La locomotiva un tempo correva “lanciata a bomba contro l’ingiustizia“, ed oggi invece si ferma per far scendere in quel di Ciampino un ministro della Repubblica che, causa ritardo ferroviario per un gusto sulla linea Napoli – Roma, avrebbe mancato ad un evento pubblico a Caivano, ben noto alle cronache per altri tristi motivi di ordine pubblico e di mancata convivenza sociale e civile.
Si scatenano un po’ tutti i mezzi di informazione, dopo la denuncia fatta da “Il Fatto quotidiano”: con una doverosa indignazione alcuni, con una volutamente non celata sfilata di scusabilità per la richiesta di Lollobrigida.
Il punto è il privilegio, il diritto che scavalca i diritti di tutte e di tutti, il poter fare di uno versus il non poter fare di tutti gli altri.
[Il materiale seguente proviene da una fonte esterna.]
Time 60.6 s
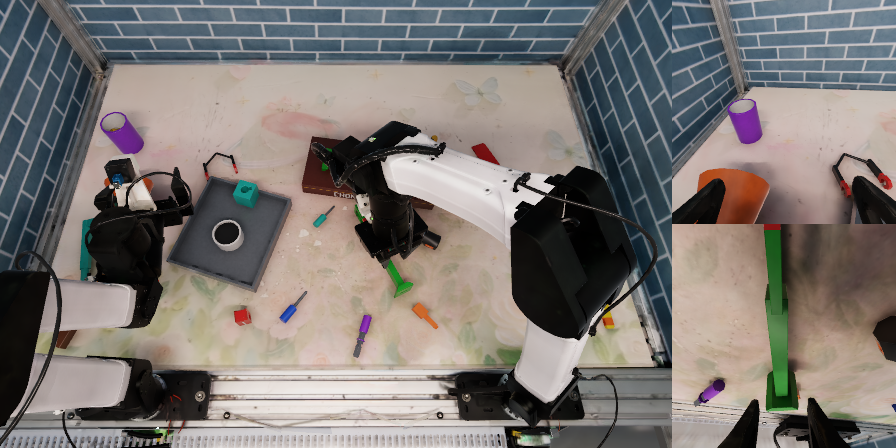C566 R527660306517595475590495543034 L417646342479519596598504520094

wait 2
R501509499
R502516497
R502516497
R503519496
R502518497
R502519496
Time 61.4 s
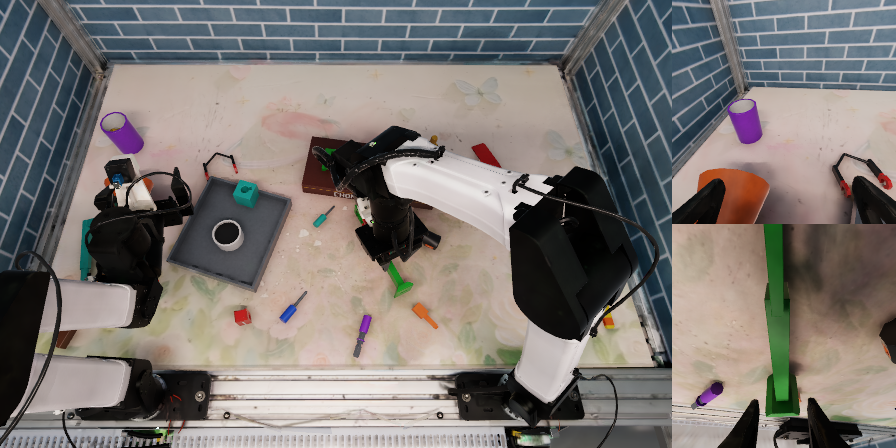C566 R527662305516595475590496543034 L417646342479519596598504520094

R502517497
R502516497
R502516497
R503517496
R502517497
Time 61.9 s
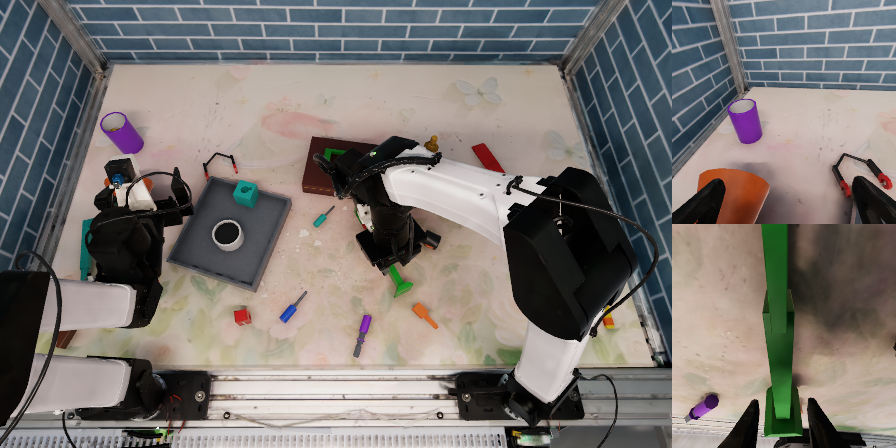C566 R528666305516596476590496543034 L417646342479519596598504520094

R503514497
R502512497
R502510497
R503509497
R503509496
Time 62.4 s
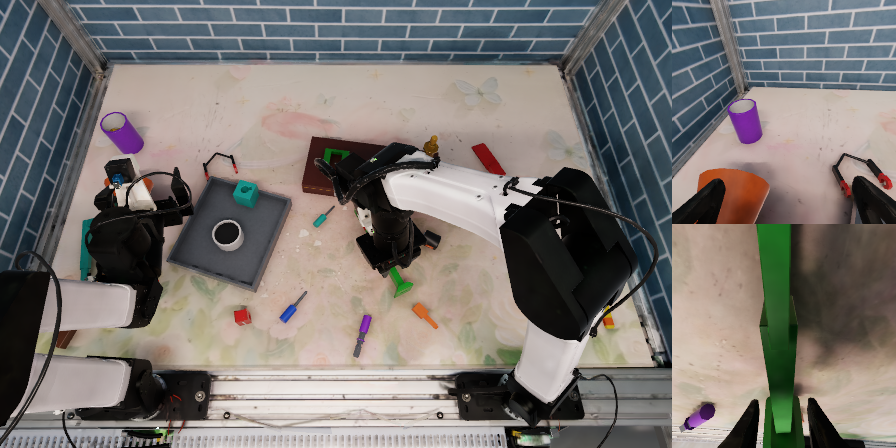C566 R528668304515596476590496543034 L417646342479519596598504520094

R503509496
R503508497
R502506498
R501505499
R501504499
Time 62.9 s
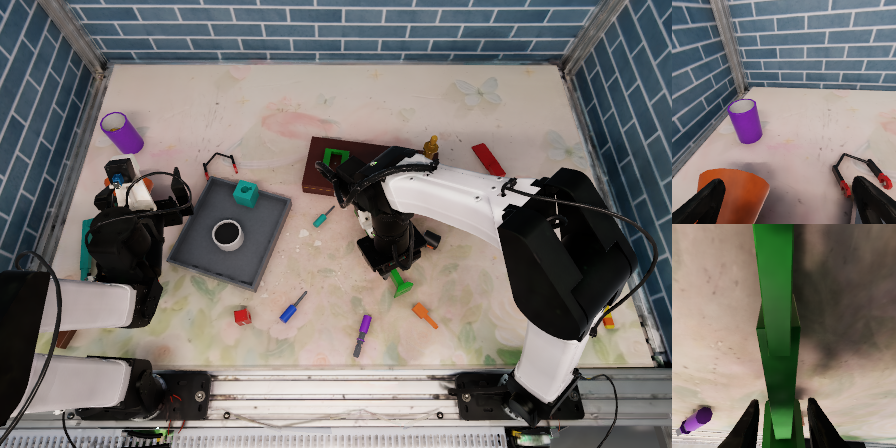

Il punto, pertanto, è non tanto la ragione di Stato, che qui sembra proprio non essere appellabile come ragione dell’accaduto, semmai la concezione che del proprio potere hanno coloro che siedono al tavolo del governo.
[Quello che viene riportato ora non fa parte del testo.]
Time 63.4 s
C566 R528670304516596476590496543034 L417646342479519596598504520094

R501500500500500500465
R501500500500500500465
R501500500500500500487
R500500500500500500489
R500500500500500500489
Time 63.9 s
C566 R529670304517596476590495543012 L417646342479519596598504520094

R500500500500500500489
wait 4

Per carità di patria! Non è mica da oggi che scopriamo come il ruolo politico di alto ed anche medio livello conduca ad una considerazione di sé stessi che va ben oltre l’impegno che ci si è assunti davanti all’elettorato, al tanto celebrato “popolo del nostro Paese“. Di episodi che hanno reso celebre il conflitto tra l’enunciato lapidario che troneggia sopra gli scranni di tutti i tribunali (“La Legge è uguale per tutti“) e la sua concretissima realizzazione costantemente quotidiana, son piene non le fosse, ma interi crateri.
Siccome parlare per proverbi a volte è piacevole, potremmo dire che la via dell’Inferno è sempre lastriscata di buone, ottime intenzioni: ma qui si tratta di atti concreti, per cui i presupposti degli stessi sono roba da campagna elettorale e non riguardano più il pragmatismo delle forze politiche che sono assurte al ruolo di governo della Nazione, con la rigorosa enne maiuscolissima.
I patrioti meloniani dovrebbero avere a cuore il rispetto per tutti i cittadini. Dovrebbero essere i più umili tra gli umili nella gestione del loro potere, che, quindi, dovrebbero considerare come una cessione temporanea di sovranità che gli deriva indubbiamente dalla parte di popolo che li ha votati e che, una volta che si fà maggioranza, che lo diviene nelle Camere, in quel preciso istante è responsabilità che si sostanzia. Verso tutto e tutti e non solo più nei confronti dei propri elettori.
La natura del potere, quindi, non fosse altro che per enunciazione costituzionale, meriterebbe una riconsiderazione in questo senso: la precarietà temporale, la perturbabilità che può subire dai complessi meccanismi della democrazia rappresentativa che non è delega assoluta, ma sempre e soltanto una parziale designazione a lavorare negli interessi comuni per un preciso intervallo di tempo.
Ma il potere ubriaca, malversa e, quando sei già abituato a ragionare in termini di differenza di classe e non di uguaglianza e di reciprocità dei diritti, quando la destra che hai contribuito a creare e a far crescere è ormai la più fedele e convinta alleata delle ragioni di una diversità intesa come esclusività per chi sta in alto e come marginalizzazione per chi è un gradino sotto, allora puoi permetterti di andare in televisione e dire qualunque cosa.
Persino che è nel tuo diritto richiedere una fermata non prevista di un convoglio che sta trasportando persone come te che, a differenza di te, non hanno quello che tu chiami diritto e che, invece, è solamente un arrogante privilegio di cui ti intesti tutta la paternità. Perché tu sei il ministro e perché chi dirige le aziende che rispondono al pubblico, in fin dei conti hanno come riferimento chi comanda e non l’utenza che paga il biglietto.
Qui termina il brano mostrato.